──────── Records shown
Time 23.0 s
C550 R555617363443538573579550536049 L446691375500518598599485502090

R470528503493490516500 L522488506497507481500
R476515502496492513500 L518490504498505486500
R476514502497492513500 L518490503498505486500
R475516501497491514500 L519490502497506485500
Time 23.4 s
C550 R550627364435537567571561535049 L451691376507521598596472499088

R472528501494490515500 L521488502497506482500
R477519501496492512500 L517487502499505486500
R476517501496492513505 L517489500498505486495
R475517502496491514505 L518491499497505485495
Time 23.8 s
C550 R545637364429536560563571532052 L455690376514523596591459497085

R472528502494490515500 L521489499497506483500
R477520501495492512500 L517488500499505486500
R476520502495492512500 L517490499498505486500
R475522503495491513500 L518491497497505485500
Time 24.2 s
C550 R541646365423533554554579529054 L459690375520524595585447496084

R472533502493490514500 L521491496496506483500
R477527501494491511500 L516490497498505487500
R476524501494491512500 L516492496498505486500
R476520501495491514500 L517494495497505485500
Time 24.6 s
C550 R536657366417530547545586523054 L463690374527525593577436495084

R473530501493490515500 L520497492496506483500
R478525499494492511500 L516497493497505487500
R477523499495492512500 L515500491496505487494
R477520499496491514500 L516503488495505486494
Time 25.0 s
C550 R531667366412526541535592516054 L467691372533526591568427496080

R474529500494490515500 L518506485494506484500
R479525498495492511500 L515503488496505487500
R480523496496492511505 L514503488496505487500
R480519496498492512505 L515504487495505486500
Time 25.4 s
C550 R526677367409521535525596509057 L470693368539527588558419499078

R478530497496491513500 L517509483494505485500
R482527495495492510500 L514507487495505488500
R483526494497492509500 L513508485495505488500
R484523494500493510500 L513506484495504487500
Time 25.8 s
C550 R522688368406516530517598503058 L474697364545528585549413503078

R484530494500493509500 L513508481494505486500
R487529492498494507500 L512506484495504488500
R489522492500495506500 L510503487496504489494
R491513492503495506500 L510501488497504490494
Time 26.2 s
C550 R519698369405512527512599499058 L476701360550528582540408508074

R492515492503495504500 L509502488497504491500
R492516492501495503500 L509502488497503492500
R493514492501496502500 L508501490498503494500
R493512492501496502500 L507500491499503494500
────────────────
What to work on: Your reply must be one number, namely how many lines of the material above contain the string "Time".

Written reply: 9